Only when the parish is united around the Eucharist can we be effective at anything. We have to be Eucharistic communities. That is the prerequisite for everything else and needs to be always and ever our top priority.

From there we go out to fight the HHS mandate, feed the hungry and comfort the dying. But only if the Eucharist is first. If the Eucharist is first, we can do anything.

-Tim-


#17

[quote="wasserfall, post:2, topic:287824"]
What does Fr. Z say?

Save The Liturgy, Save The World.

[/quote]

He is saying...

Lex orandi, Lex credendi

How we worship, will become what we believe.


#18

[quote="Evan, post:17, topic:287824"]
He is saying...

Lex orandi, Lex credendi

How we worship, will become what we believe.

[/quote]

Maybe...but I think the question is...how does you worrying about someone wearing jeans to Mass help people believe in the real presence, protect life, or help fight religious liberty?

Are we wasting time and effort on things that are up to interpretation? Such as the debate on COTT vs CITH when both are allowed?

Would not our time and effort be better put forth on those things that the Church has defiantly spoken on..,such as religious liberty or protecting life?


#19

[quote="Annabelle_Marie, post:18, topic:287824"]
Maybe...but I think the question is...

1_ how does you worrying about someone wearing jeans to Mass help people believe in the real presence, protect life, or help fight religious liberty?

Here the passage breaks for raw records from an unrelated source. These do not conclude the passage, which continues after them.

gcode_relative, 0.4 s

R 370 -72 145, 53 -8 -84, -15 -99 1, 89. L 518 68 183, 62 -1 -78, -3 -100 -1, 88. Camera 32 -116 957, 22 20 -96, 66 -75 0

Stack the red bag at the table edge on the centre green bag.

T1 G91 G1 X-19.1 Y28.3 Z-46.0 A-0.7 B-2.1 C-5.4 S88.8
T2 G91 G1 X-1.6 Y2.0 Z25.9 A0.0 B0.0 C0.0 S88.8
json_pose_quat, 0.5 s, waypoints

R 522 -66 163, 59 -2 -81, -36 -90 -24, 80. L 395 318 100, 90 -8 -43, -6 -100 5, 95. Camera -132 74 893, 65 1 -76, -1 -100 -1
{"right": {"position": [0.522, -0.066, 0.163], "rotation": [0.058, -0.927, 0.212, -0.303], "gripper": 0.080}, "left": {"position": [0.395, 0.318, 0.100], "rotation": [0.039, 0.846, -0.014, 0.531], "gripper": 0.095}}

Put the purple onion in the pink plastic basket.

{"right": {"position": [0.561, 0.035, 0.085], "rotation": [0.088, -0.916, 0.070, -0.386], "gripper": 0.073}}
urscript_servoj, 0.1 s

2_ Are we wasting time and effort on things that are up to interpretation? Such as the debate on COTT vs CITH when both are allowed?

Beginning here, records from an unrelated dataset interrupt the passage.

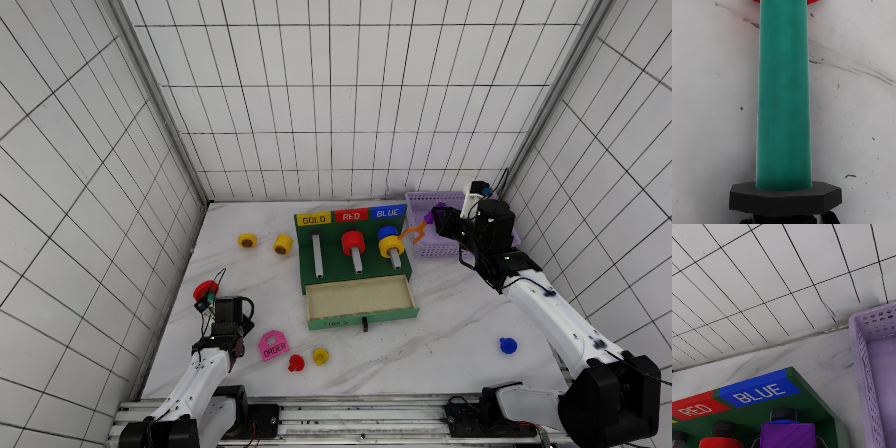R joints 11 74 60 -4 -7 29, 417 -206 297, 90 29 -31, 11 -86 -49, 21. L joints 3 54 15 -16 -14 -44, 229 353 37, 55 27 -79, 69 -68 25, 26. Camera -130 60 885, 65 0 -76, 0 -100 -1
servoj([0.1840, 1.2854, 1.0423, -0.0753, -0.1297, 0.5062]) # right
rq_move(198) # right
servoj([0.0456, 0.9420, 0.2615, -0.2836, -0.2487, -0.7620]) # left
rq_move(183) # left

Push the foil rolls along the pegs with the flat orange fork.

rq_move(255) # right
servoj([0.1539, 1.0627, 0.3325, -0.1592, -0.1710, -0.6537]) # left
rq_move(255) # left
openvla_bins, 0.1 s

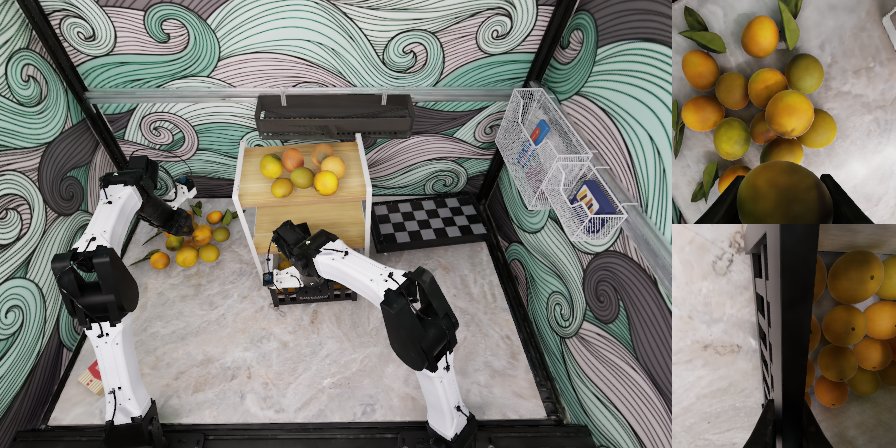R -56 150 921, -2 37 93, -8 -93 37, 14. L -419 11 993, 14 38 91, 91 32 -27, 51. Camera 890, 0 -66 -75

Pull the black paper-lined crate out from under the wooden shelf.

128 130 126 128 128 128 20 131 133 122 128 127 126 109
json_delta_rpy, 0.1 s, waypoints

3_ Would not our time and effort be better put forth on those things that the Church has defiantly spoken on..,such as religious liberty or protecting life?

[/quote]

1_ believe in the real presence: If you dress for mass like you dress for a barbeque, maybe what goes on there is just as un-important (Lex orandi lex credenti)

2_ If you already have everything else in your life situated (not perfected, but you know what you WANT to do, even if you can't do it) then you can add to that the question "Do I find COTT more or less expressive of my faith than CITH?"

3_ I cannot work on religious liberty or protecting life while I'm at work on my lunch break so I can look at other things that may help me, or others, grow closer to God.


#20

Where is wearing jeans equated dressing like I would for a BBQ? That is your interpretation. That is the whole point…it is people’s subjective opinion…(leaving modesty out of it-thats differentit) I wear jeans occasionally to Mass…especially daily Mass…I do not find what goes on there to be unimportant…which is why I make time everyday for it… But I would not equate someone wearing jeans with the horror of Abortion…

I am just fine with CITH (and yes I have asked myself those questions)…so people spending time worrying about me receiving CITH yes are in my opinion wasting time…especially since the Church has spoken. OR do you not trust the Church?